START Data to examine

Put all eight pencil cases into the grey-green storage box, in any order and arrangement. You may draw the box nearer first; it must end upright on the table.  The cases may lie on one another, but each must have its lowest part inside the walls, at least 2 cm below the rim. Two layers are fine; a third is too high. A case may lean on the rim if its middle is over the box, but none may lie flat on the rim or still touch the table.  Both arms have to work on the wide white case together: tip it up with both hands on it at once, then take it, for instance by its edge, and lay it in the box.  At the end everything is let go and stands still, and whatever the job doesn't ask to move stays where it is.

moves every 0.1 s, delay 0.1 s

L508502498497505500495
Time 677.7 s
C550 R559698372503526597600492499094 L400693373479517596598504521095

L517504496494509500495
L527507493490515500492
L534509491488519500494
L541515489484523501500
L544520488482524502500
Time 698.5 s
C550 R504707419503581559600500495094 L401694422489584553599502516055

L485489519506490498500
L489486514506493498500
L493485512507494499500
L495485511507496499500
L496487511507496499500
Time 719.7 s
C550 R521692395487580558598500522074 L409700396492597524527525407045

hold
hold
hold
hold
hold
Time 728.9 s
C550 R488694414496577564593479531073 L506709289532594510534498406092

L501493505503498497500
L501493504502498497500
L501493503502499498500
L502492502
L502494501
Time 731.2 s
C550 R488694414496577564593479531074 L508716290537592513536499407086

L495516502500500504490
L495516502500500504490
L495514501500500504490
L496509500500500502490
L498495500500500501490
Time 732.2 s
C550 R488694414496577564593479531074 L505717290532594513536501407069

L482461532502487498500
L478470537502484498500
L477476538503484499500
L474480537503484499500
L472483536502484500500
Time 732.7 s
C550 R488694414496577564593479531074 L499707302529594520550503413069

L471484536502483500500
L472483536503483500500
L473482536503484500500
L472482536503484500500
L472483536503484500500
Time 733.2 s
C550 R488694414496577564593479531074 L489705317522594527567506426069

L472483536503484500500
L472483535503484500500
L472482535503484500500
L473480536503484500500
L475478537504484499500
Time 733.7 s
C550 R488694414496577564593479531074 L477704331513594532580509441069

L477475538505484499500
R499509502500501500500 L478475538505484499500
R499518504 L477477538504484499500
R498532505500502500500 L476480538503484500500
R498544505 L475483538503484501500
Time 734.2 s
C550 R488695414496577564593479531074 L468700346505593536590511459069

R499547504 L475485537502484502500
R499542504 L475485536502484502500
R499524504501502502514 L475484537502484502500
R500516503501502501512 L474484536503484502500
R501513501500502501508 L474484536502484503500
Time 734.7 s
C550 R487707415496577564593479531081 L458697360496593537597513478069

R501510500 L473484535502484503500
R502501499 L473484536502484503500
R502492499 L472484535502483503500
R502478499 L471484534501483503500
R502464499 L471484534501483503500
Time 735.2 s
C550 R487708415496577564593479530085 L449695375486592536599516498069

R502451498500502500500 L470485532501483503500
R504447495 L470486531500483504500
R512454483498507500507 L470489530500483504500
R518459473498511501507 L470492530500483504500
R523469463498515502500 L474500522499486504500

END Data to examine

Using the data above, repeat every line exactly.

Put all eight pencil cases into the grey-green storage box, in any order and arrangement. You may draw the box nearer first; it must end upright on the table.  The cases may lie on one another, but each must have its lowest part inside the walls, at least 2 cm below the rim. Two layers are fine; a third is too high. A case may lean on the rim if its middle is over the box, but none may lie flat on the rim or still touch the table.  Both arms have to work on the wide white case together: tip it up with both hands on it at once, then take it, for instance by its edge, and lay it in the box.  At the end everything is let go and stands still, and whatever the job doesn't ask to move stays where it is.

moves every 0.1 s, delay 0.1 s

L508502498497505500495
Time 677.7 s
C550 R559698372503526597600492499094 L400693373479517596598504521095

L517504496494509500495
L527507493490515500492
L534509491488519500494
L541515489484523501500
L544520488482524502500
Time 698.5 s
C550 R504707419503581559600500495094 L401694422489584553599502516055

L485489519506490498500
L489486514506493498500
L493485512507494499500
L495485511507496499500
L496487511507496499500
Time 719.7 s
C550 R521692395487580558598500522074 L409700396492597524527525407045

hold
hold
hold
hold
hold
Time 728.9 s
C550 R488694414496577564593479531073 L506709289532594510534498406092

L501493505503498497500
L501493504502498497500
L501493503502499498500
L502492502
L502494501
Time 731.2 s
C550 R488694414496577564593479531074 L508716290537592513536499407086

L495516502500500504490
L495516502500500504490
L495514501500500504490
L496509500500500502490
L498495500500500501490
Time 732.2 s
C550 R488694414496577564593479531074 L505717290532594513536501407069

L482461532502487498500
L478470537502484498500
L477476538503484499500
L474480537503484499500
L472483536502484500500
Time 732.7 s
C550 R488694414496577564593479531074 L499707302529594520550503413069

L471484536502483500500
L472483536503483500500
L473482536503484500500
L472482536503484500500
L472483536503484500500
Time 733.2 s
C550 R488694414496577564593479531074 L489705317522594527567506426069

L472483536503484500500
L472483535503484500500
L472482535503484500500
L473480536503484500500
L475478537504484499500
Time 733.7 s
C550 R488694414496577564593479531074 L477704331513594532580509441069

L477475538505484499500
R499509502500501500500 L478475538505484499500
R499518504 L477477538504484499500
R498532505500502500500 L476480538503484500500
R498544505 L475483538503484501500
Time 734.2 s
C550 R488695414496577564593479531074 L468700346505593536590511459069

R499547504 L475485537502484502500
R499542504 L475485536502484502500
R499524504501502502514 L475484537502484502500
R500516503501502501512 L474484536503484502500
R501513501500502501508 L474484536502484503500
Time 734.7 s
C550 R487707415496577564593479531081 L458697360496593537597513478069

R501510500 L473484535502484503500
R502501499 L473484536502484503500
R502492499 L472484535502483503500
R502478499 L471484534501483503500
R502464499 L471484534501483503500
Time 735.2 s
C550 R487708415496577564593479530085 L449695375486592536599516498069

R502451498500502500500 L470485532501483503500
R504447495 L470486531500483504500
R512454483498507500507 L470489530500483504500
R518459473498511501507 L470492530500483504500
R523469463498515502500 L474500522499486504500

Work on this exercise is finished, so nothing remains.